The company has now expanded its reach to patients with other conditions, including hypertension, and it propositions a mix of connected devices and behavioral coaching. Over time, the company has gathered large data-sets about patient constitution, which can help it figure out which interventions are working.

So the company is constantly hiring technical folks to its Mountain Contemplation, California, headquarters to help it parse through the data. On stage, Tullman noted that it’s getting easier to poach applied talent from Silicon Valley’s behemoths. Many of largest tech companies have faced their courteous share of scandals in recent months, ranging from antitrust concerns to an increasing spotlight in the media about their want of diversity.

“We are in the heart of Silicon Valley and interestingly, a lot of people say you’re down the road from Google, how in the world do you recruit?” Google is infamous for retaining employees through its high salaries, free food, and its suite of health benefits.

“Well the answer is they fly to pieces to us,” Tullman explained in an interview with CNBC’s Jon Fortt.

In a followup interview, Tullman said that about two-thirds of their lettings have a chronic condition, like diabetes, or have a family-member who does. That helps them overcome any contrarieties in the kind of salary that LIvongo could offer, versus a company like Google.

Tullman described Livongo’s crew as “about a third are behavioral scientists, data scientists and software engineers.” Its head of HR, Arnnon Geshuri, hails from both Tesla and Google.

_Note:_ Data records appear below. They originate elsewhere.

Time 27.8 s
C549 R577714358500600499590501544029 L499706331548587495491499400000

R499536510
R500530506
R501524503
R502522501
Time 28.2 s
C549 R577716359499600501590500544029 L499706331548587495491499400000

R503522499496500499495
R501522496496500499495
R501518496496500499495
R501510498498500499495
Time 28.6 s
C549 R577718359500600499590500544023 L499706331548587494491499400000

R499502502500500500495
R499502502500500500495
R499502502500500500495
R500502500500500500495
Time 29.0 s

Other health-tech partnerships shared the same sentiment with CNBC, and noted that it used to be far more challenging to recruit from big tech, but moments are starting to open up. The health-tech industry raised more than $8 billion in funding in 2018 alone and now lay it on thicks a few public companies, including Livongo.

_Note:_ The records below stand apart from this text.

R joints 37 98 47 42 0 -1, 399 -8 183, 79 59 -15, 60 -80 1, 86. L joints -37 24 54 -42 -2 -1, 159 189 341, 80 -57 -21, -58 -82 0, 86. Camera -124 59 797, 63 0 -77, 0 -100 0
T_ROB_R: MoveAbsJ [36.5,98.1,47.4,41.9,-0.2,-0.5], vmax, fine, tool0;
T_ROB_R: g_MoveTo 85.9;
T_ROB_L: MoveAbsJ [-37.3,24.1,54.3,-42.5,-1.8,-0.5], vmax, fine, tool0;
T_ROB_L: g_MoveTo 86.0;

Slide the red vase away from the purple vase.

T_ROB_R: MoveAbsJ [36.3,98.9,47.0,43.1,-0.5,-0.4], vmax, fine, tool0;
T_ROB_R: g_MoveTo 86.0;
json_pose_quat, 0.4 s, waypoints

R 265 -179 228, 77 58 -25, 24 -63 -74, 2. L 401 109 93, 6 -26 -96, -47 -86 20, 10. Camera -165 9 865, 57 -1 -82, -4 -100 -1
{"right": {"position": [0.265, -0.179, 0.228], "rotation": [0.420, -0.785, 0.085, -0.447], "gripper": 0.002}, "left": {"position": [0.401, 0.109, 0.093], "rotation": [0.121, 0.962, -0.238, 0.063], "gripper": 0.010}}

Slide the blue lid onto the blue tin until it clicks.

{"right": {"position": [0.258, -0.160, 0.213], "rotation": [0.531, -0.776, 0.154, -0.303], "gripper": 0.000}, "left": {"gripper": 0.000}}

Stride Health CEO Noah Lang said his company, which helps people in the gig conservatism with their health benefits, has hired a handful of folks recently from largely tech companies that have to offer high compensation.

Companies with a social mission have a “strategic advantage,” he noted. “I see a lot of people who are looking specifically at ed-tech and health-tech, because the lack a break from advertising models and want to get closer to the problems that real people face.”